The botnet maintains approximately 15,000 daily active IP addresses, with the infections primarily scattered across China, Iran, Russia, Turkey, and the United States.
Exploiting an arsenal of over 20 known security vulnerabilities and weak Telnet credentials for initial access, the malware is known to have been active since February 2024. The botnet has been dubbed “gayfemboy” in reference to the offensive term present in the source code.
QiAnXin XLab said it observed the malware leveraging a zero-day vulnerability in industrial routers manufactured by China-based Four-Faith to deliver the artifacts as early as November 9, 2024.
The vulnerability in question is CVE-2024-12856 (CVSS score: 7.2), which refers to an operating system (OS) command injection bug affecting router models F3x24 and F3x36 by taking advantage of unchanged default credentials.
Once launched, the malware attempts to hide malicious processes and implements a Mirai-based command format to scan for vulnerable devices, update itself, and launch DDoS attacks against targets of interest.
Unpatched critical flaws impact Fancy Product Designer WordPress plugin
Premium WordPress plugin Fancy Product Designer from Radykal is vulnerable to two critical severity flaws that remain unfixed in the current latest version.
With more than 20,000 sales, the plugin allows customization of product designs (e.g. clothing, mugs, phone cases) on WooCommerce sites by changing colours, transforming text, or modifying the size.
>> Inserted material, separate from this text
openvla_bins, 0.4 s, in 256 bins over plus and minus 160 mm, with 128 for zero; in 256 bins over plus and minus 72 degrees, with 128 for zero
While examining the plugin, Patchstack’s Rafie Muhammad discovered on March 17, 2024, that the plugin was vulnerable to the following two critical flaws:
CVE-2024-51919 (CVSS score: 9.0): Unauthenticated arbitrary file upload vulnerability caused by an insecure implementation of file upload functions ‘save_remote_file’ and ‘fpd_admin_copy_file,’ that do not properly validate or restrict file types. Attackers can exploit this by supplying a remote URL to upload malicious files, achieving remote code execution (RCE).
CVE-2024-51818 (CVSS score: 9.3): Unauthenticated SQL injection flaw caused by the improper sanitization of user inputs due to the use of the insufficient ‘strip_tags.’ User-supplied input is directly integrated into database queries without proper validation, potentially leading to database compromise, data retrieval, modification, and deletion.